A Quick, Portable Test for Ebola

Posted on Jul 8, 2015

A Quick, Portable Test for Ebola
PORT LOKO, SIERRA LEONE - PIH clinician Dr. Dana Clutter tends to a patient entering Maforki Ebola Treatment Unit in January. Photo by Rebecca E. Rollins / Partners In Health

In late June, Partners In Health staff and colleagues published a study on a groundbreaking medical device. Appearing in The Lancet, the study shows that a portable, fast-working Ebola test called ReEBOV was widely effective.

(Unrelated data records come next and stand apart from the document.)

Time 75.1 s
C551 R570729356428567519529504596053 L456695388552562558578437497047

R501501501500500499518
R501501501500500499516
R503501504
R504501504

The trial took place in Sierra Leone in February. A clinician pricked the finger of a patient suspected of having Ebola, placed a drop of blood on what looks like a plastic spoon, and less than a half hour later, a small strip of paper indicated whether the patient had Ebola or not. After 106 such tests, the authors found that ReEBOV was just as accurate as lab-based tests.

It’s great news. Getting results from a lab-based test can take days and of course requires a full-blown lab. ReEBOV, on the other hand, is speedy, easy to transport to wherever it’s needed, and presumably more affordable. While maybe not a “game changer”—as CBS News claimed, parroting a press release from the ReEBOV manufacturer—it’s a terrific new tool. Along with topnotch hospitals and clinics, well-trained doctors and nurses, ample stocks of medicines and supplies, ReEBOV could help snuff out future Ebola outbreaks before they become epidemics.